Mapping Substandard Housing with Philadelphia’s License and Inspection Data

Mapping Substandard Housing with Philadelphia’s License and Inspection Data


Now in its fourth year, Azavea’s Summer of Maps Program has become an important resource for non-profits and student GIS analysts alike.  Non-profits receive pro bono spatial analysis work that can enhance their organizational decision-making processes and programmatic activities, while students benefit from Azavea mentors’ expertise.   This year, three fellows worked on projects for six organizations that spanned a variety of topics and geographic regions.  This blog series documents some of their accomplishments and challenges during their fellowship.  Our 2015 sponsors Esri, Temple University Geography and Urban Professional Masters Studies Program and Betsy and Jesse Fink helped make this program possible.  For more information about the program, please visit the Summer of Maps website.

As part of Azavea’s Summer of Maps program, I worked with the Legal Clinic for the Disabled, a pro bono legal organization that serves low-income individuals with disabilities in the greater Philadelphia area. The Legal Clinic for the Disabled (LCD) wanted to compare their client intake records with publicly-available geographic data in ways that would inform their future intake and services.

LCD was particularly interested in the relationship between poverty, disability, and unsafe housing conditions. They had every right to be: a 2014 report shows that people with disabilities face enormous challenges in the search for affordable and accessible housing. Individuals living on disability payments alone are priced out of the rental market in almost all major cities. This  means that if they do find an affordable place to live, they may have less leverage against a negligent landlord. Poor housing conditions may also increase the likelihood of developing a disability: researchers at the Cincinnati Children’s Hospital Medical Center found a positive correlation between the density of housing violations and the number of childhood asthma cases in an area. If LCD could identify links between clusters of substandard housing and clusters of disability in Philadelphia, they could advocate for improved housing conditions in those specific clusters or even use the links as evidence in a legal case.

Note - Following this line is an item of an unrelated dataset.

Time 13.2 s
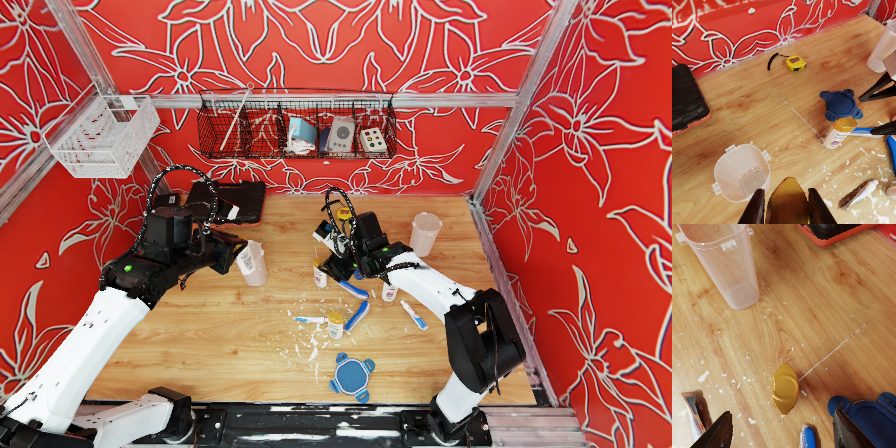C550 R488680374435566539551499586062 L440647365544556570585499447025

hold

Philadelphia is fortunate to have an enormous source of publicly-available housing data at its fingertips: the Licenses and Inspections data set, which covers all housing permits and code violations within the city, can be viewed for free online. Currently, this data can be accessed by using the Licenses and Inspections API, or through the friendlier License to Inspect tool. However, the API (application programming interface) only allows users to view a maximum of 1,000 records at a time, while License to Inspect offers no way to directly view housing violations. I needed all of the violations and their details in my own database for statistical analysis.

I built a web scraper using the Python programming language to extract all of the violations from the Licenses and Inspections API into a single comma-separated values (CSV) document. In all, I extracted 1,079,788 violation records. I identified 2,165 records erroneous and placed them in a separate file.  I placed the rest of the file on GitHub for anyone to download.

This map shows the density of all L&I violations in Philadelphia over a 10-year period, using a neighborhood radius of 500 meters:

Compare that to the following map, which shows the population density of city residents living under 150% of the poverty line:

Each record represents a single violation, which can be grouped by License and Inspection case or by location. The 1,077,623 valid records that I surveyed were grouped into 368,574 different cases and 157,350 different locations. That works out to an average of 7 violations per location, but there were some outliers: the top 0.1% of locations had an average of 141 violations each!

Violations and cases could also be broken down by a number of descriptive categories. For example, based on their threat to human safety, violations are given a priority from “Non-Hazardous” (less severe) to “Imminently Dangerous” (the structure might actually fall). Here is the breakdown for the violations I extracted:

Non-Hazardous                       81.0%
Construction Services            5.2%
Unsafe                                    2.9%
Hazard                                    9.4%
Imminently Dangerous           1.2%

And finally, in case you’re concerned about the “Imminently Dangerous” designation, here’s a density map showing only those violations:

Housing justice is vital not just to LCD’s mission, but to many nonprofits and advocacy groups in Philadelphia. Hopefully, this collection Licenses and Inspections data will allow more groups to better understand housing conditions throughout the city.